The defendant, Mark Reynolds, appeals from the judgment of conviction, rendered after a jury trial, of sexual assault in the first degree in violation of General Statutes § 53a-70 (a) (1), coercion in violation of General Statutes § 53a-192 (a) (3) and unlawful restraint in the second degree in violation of General Statutes § 53a-96 (a), as a lesser included offense of unlawful restraint in the first degree in violation of General Statutes § 53a-95 (a). 1 The defendant claims that (1) prosecutorial impropriety deprived him of a fair trial, (2) this court should exercise its supervisory powers and set aside his conviction because the prosecutor engaged in deliberate prosecutorial impropriety, (3) the court’s jury instructions concerning sexual assault in the first degree misled the jury and (4) the evidence did not support the jury’s guilty verdict as to the crime of coercion. We affirm the judgment of the trial court.

On the basis of the evidence presented at trial, the jury reasonably could have found the following facts. *281 In late February or early March, 2006, the victim was walking along a Waterbury street on a cold and windy morning. The defendant, who was operating an automobile on the street, drove near the victim and invited her to ride with him.

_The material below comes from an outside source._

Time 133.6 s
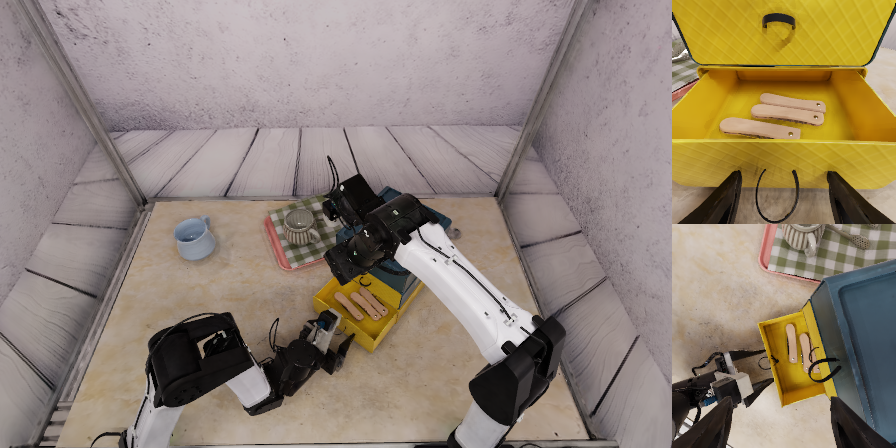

The victim accepted his invitation. While the defendant drove the victim to her place of employment, he conversed with her about their shared interest in music. The defendant and the victim exchanged telephone numbers and, in the following days, amicably spoke to each other on the telephone.

About one week later, the victim accepted the defendant’s invitation to accompany him to his apartment at 23 Eastwood Avenue in Waterbury. There, the defendant played a DVD related to the musical interests that he shared with the victim. During this encounter, the defendant kept trying to get close to the victim and encouraged her to spend more time with him. This flirtatious behavior caused the victim to feel uncomfortable, and, at her request, the defendant drove her home without incident.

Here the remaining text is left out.